Does the description clarify parameter syntax, constraints, interactions, or defaults beyond what the schema provides?

Schema description coverage is 100%, providing full documentation for both parameters (limit and target_url). The description does not add any parameter-specific semantics beyond what the schema already states, such as explaining how target_url filtering works or providing examples. Baseline 3 is appropriate when the schema does the heavy lifting.

Input schemas describe structure but not intent. Descriptions should explain non-obvious parameter relationships and valid value ranges.

Purpose5/5

Does the description clearly state what the tool does and how it differs from similar tools?

The description clearly states the tool's purpose with specific verbs ('Access GSA Site Scanning data') and resources ('federal website health checks'), and distinguishes it from siblings by specifying the data source (GSA Site Scanning) and content types (DAP analytics, USWDS adoption, mobile readiness). It goes beyond a tautology by detailing what the data encompasses.

Agents choose between tools based on descriptions.
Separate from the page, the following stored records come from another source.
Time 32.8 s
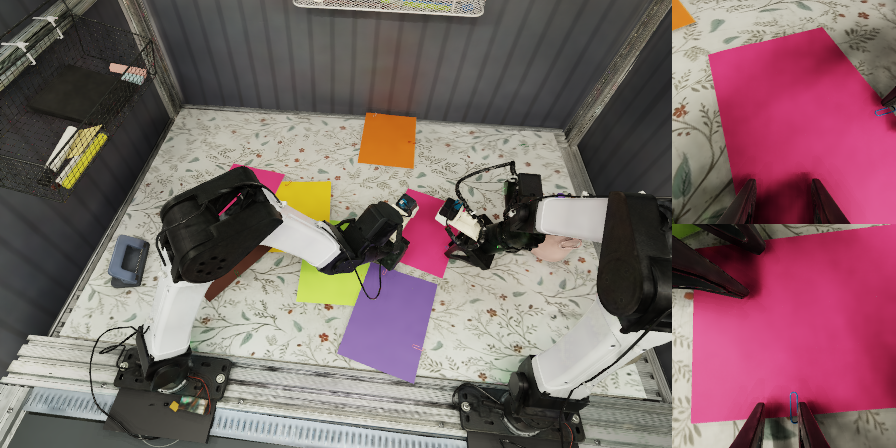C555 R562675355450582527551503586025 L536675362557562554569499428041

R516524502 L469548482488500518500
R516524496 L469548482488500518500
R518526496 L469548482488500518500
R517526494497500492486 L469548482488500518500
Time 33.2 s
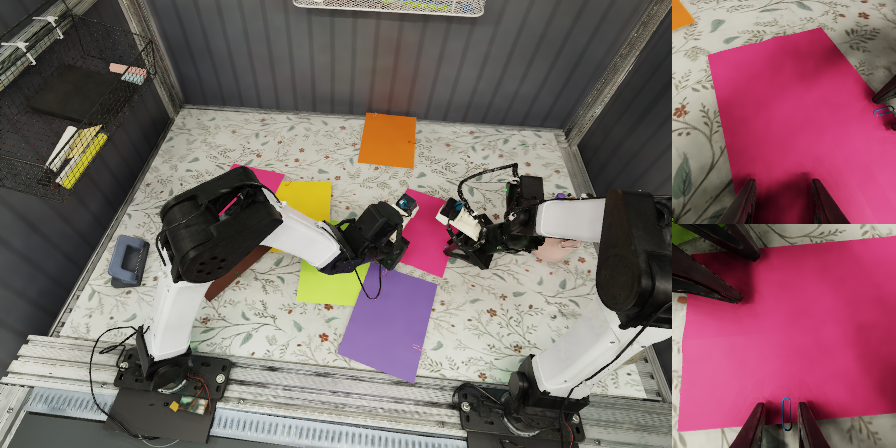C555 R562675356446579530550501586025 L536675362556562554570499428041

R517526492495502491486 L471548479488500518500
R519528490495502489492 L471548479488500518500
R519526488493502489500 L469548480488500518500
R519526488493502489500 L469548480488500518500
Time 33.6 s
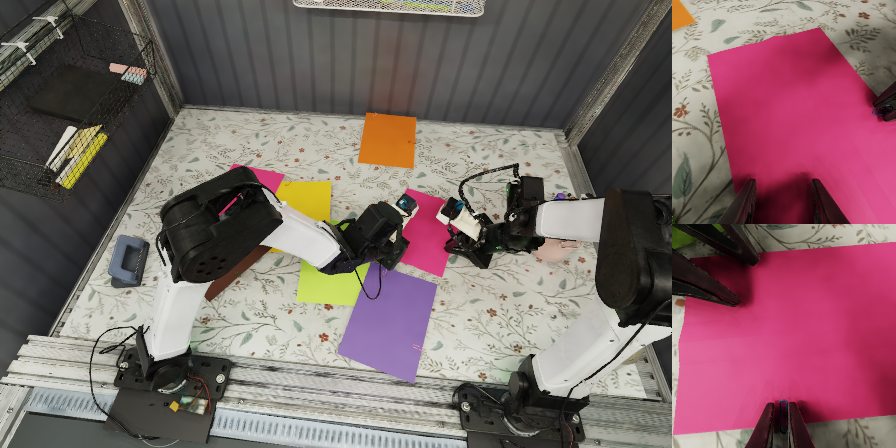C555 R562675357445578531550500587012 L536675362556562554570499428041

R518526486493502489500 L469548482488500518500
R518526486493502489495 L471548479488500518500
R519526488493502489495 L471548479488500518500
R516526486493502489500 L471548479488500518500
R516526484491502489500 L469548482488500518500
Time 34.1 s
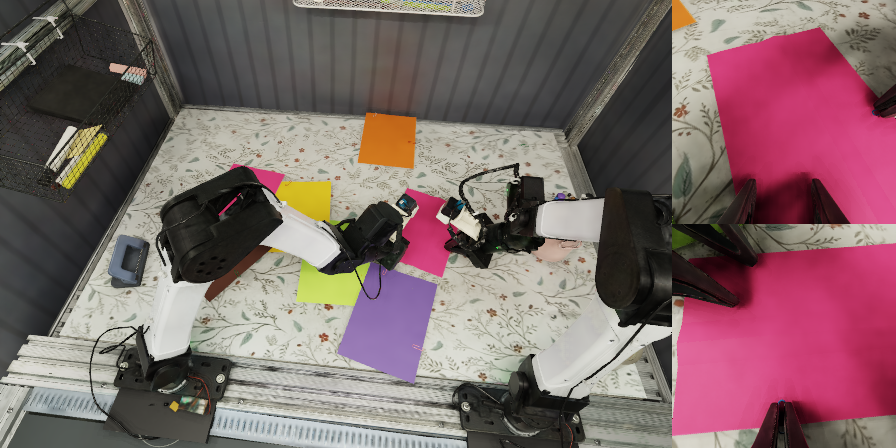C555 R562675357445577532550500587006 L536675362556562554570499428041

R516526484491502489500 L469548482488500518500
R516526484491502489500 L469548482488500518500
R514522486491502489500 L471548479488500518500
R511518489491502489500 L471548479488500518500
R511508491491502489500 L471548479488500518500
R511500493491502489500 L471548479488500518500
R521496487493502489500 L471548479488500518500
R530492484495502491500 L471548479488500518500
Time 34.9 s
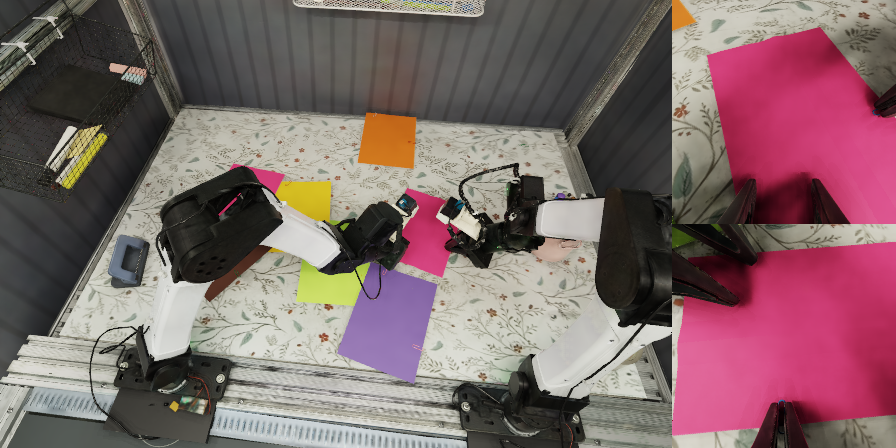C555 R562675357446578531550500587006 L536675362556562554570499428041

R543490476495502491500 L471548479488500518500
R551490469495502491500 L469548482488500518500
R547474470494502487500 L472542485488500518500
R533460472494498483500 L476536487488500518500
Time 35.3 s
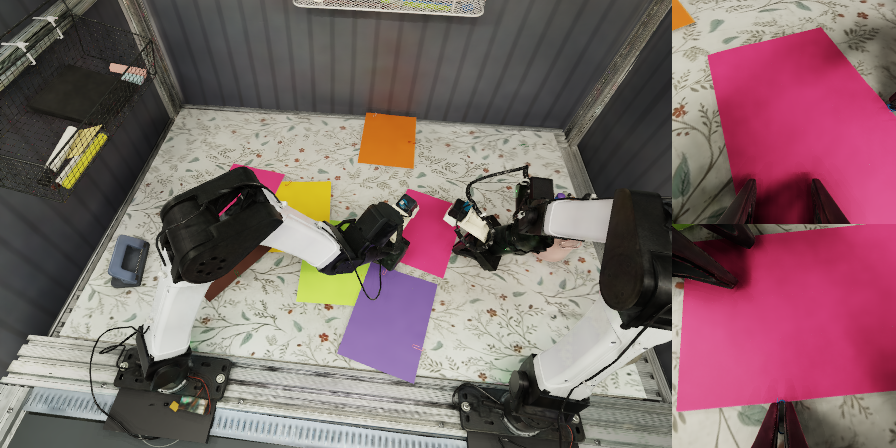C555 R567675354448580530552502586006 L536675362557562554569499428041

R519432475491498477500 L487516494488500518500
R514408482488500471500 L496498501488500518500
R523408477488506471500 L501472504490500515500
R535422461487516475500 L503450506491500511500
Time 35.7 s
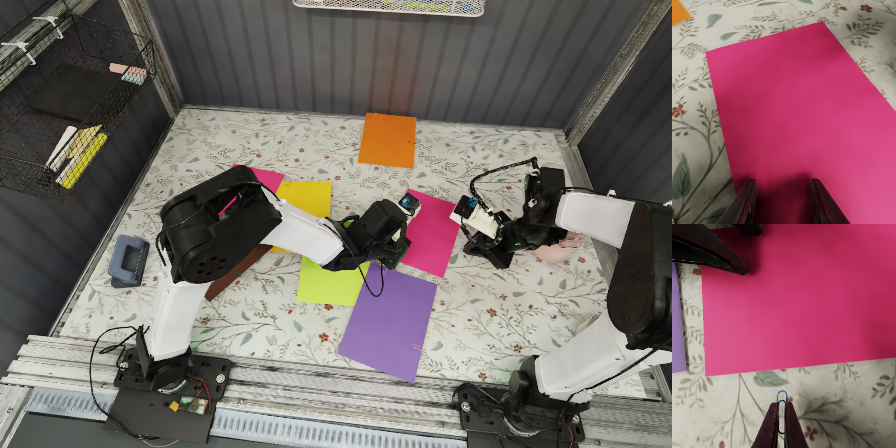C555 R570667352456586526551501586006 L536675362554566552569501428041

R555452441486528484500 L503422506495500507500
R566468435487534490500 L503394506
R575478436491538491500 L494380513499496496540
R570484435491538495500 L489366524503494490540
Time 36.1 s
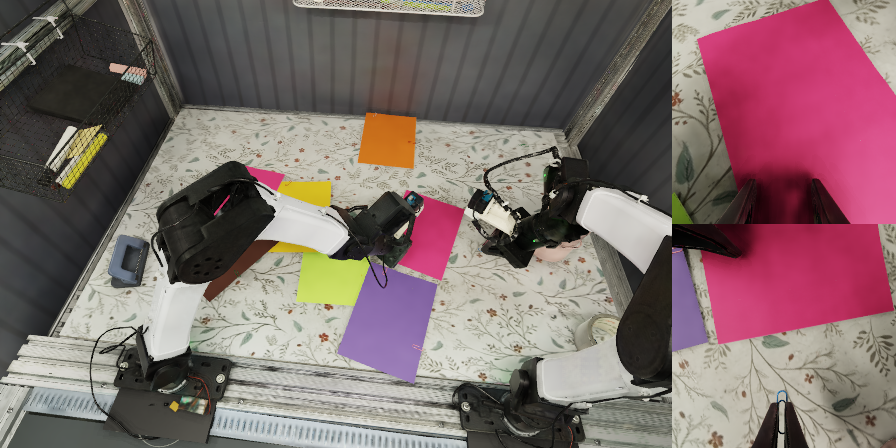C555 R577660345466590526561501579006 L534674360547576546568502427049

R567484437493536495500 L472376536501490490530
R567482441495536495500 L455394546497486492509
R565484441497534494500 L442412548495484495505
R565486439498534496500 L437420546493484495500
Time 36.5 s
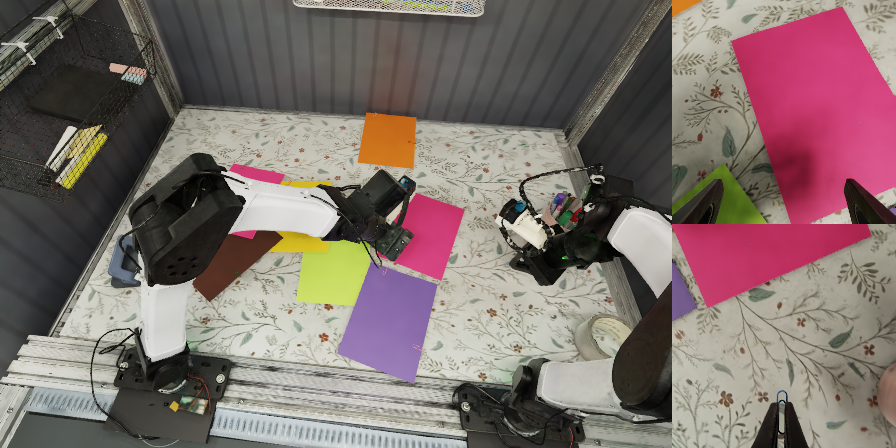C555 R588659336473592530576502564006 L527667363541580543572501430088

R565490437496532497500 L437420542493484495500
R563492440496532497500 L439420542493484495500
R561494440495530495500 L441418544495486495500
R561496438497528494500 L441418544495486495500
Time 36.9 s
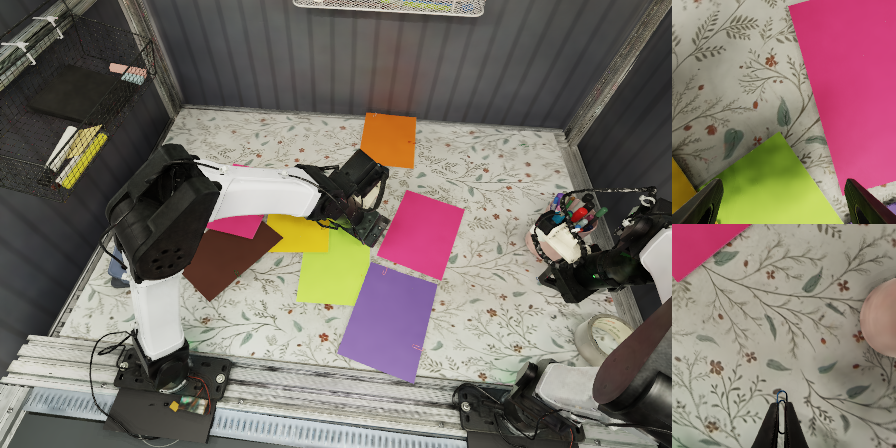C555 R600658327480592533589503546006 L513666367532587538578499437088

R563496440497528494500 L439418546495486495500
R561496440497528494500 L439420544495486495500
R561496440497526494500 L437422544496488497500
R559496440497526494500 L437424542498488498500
A clear purpose with a specific verb and resource helps agents select the right tool.

Usage Guidelines4/5

Does the description explain when to use this tool, when not to, or what alternatives exist?

The description provides clear context for when to use this tool ('Access GSA Site Scanning data for federal website health checks'), but does not explicitly state when not to use it or name alternatives among the sibling tools. It implies usage for federal website health data, but lacks explicit exclusions or comparisons.

Agents often have multiple tools that could apply. Explicit usage guidance like "use X instead of Y when Z" prevents misuse.